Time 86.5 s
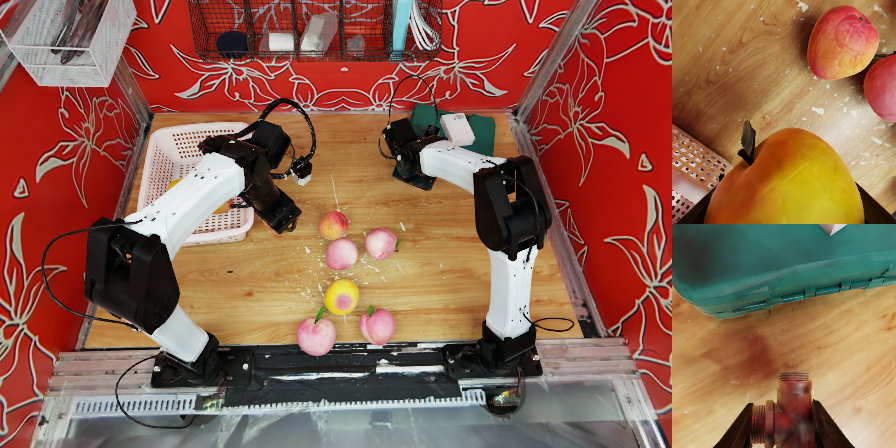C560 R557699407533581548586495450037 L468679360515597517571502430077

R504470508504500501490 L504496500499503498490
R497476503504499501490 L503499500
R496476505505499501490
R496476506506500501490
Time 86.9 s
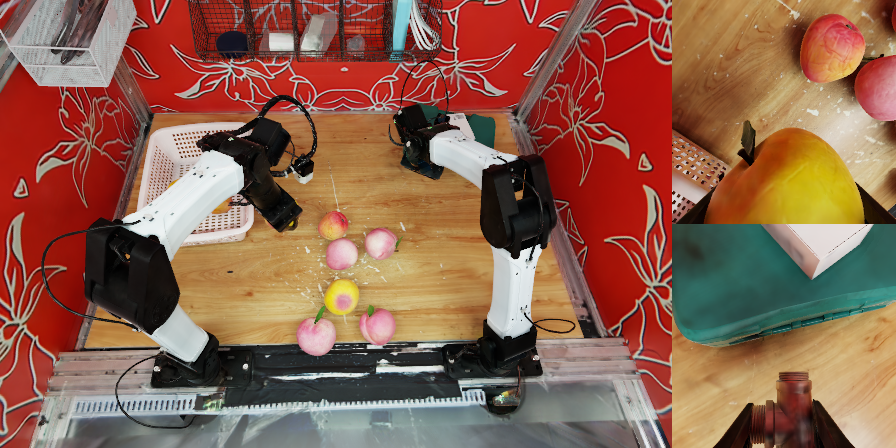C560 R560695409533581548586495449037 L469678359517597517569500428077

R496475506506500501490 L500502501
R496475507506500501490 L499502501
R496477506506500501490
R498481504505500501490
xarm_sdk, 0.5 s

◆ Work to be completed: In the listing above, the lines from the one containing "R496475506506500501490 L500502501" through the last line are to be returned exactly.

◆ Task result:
R496475506506500501490 L500502501
R496475507506500501490 L499502501
R496477506506500501490
R498481504505500501490
xarm_sdk, 0.5 s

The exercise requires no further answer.